Hello,
maybe someone can shed some light on this issue: it’s a new RockStor installation, filled with data and running without problems for a few weeks.
But yesterday Midnight commander had problems copying a file to a temporarily attached USB disk (NTFS). After that I saw “DEV ERRORS DETECTED” in the pool overview and the corruption errors in the disk table. I tried to restart the copy process, but that lead to the same error message in Midnight Commander.
I’m using RockStor 4.5.8-0 and have one RAID 1 pool using all harddisks in the system (all are connected via SATA to the same controller card (LSI HBA 9201-8i).
It seems a bit strange to me that the error count is so “even” ?!?
Shall I just run a scrub? I don’t think that 4 disks are bad or 4 cables at once.
Of course: I looked at the smart values of the disks: all fine. Then I ran the short SMART test on all of these disks: they all PASSED.
Is the file in question bad on 2 drives at the same time? Wouldn’t the file with correct hash be copied if one is found corrupted? Will only a scrub repair/replace the bad file?
@newUser2023 Welcome to the Rockstor community forum.
I can chip in a little here:
Re:
Keep in mind that btrfs-raid1 is not across all disks in a pool. Btrfs raid levels are similar but not identical to traditional raid. It is chunk based not drive based. You have 2 drives with 4 errors each and 2 drives with 10 errors each: ergo the corruptions happened across 2 drives at a time.
Also note no read/write errors - only corruption.

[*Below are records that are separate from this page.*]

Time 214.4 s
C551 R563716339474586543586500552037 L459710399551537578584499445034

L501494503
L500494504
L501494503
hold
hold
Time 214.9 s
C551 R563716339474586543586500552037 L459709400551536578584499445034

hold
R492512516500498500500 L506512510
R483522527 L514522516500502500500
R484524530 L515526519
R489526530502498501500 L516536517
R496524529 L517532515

No it doesn’t look that way, it could still be the controller but memory is a far more likely candidate.
That’s good.
Or this part of the filesystem has become corrupt via memory issues. Bad RAM is the likely first candidate here I think. And before you do anything else this must be checked/established. One pass of the suggested program is often not enough 2 full passes is bare minimum.
Bad RAM and all bets are off as checksums/data can then be mis-calculated/corrupted in-flight. Ergo missmatch so file return fails as no copy passes tests.
So in short this is a bad look and point to bad RAM - corruption in flight between read and write. The wrong data/metadata was copied to the pool (likely duplicated also). This is why server class hardware uses extra robust ECC memory.
You must do nothing more with this pool untill you have extablished the likely cause: bad memory is my bet. Anything more you do will compound the likely errors as btrfs can only do so much to maintain data/metadata integrity if RAM changes ‘stuff’ on the fly.
Once you have established the likely hardware issue here, you can approach pool repair; but do nothing more on this pool until you have assured yourself that this hardware is reliable.
Thanks for the detailed answer and advice on what to do next and what to avoid! I actually already ran a memory test with this program: PassMark Software MemTest86. The default settings perform 4 runs and the 8 GB of RAM in this system were tested fine.
→ to be sure I will do a longer test with multiple runs with Memtest86+ too, as you suggested and reply with the result!
From the current standpoint - having these (few) corruption errors and making no further change to the pool’s data - I have two questions:
When I just read data from that RockStor system: when no additional corruption errors occur during the copy (read only) process then I assume, that the copied data matches the hash and is actually fine. Correct? I know the current corruption values and also I can check the logs if there are additional errors detected.
Assuming that the memory is fine, how could I check the LSI controller card itself? Are there vendor specific tools to diagnose such an adapter? Of course you cannot provide support for the controller, but did you come across any tools I could use?
This is a more generic way of troubleshooting the card … starting with checking out the hardware, moving on to command line and then ("not applicable in this case) via FreeNAS (there seem to be also some threads out there, about the controller overheating due to insufficient airflow/cooling, but not consistently reported):
Changing the controller has stopped any new errors from appearing within the last week. However, I reinstalled the whole system and copied the data back from backups, so it’s a new fresh situation since a week.
If the culprit was the (old) controller, then no new data corruption errors should occur. If it was the RAM (as initially suggested) despite of the negative test results, then new errors should appear sooner or later.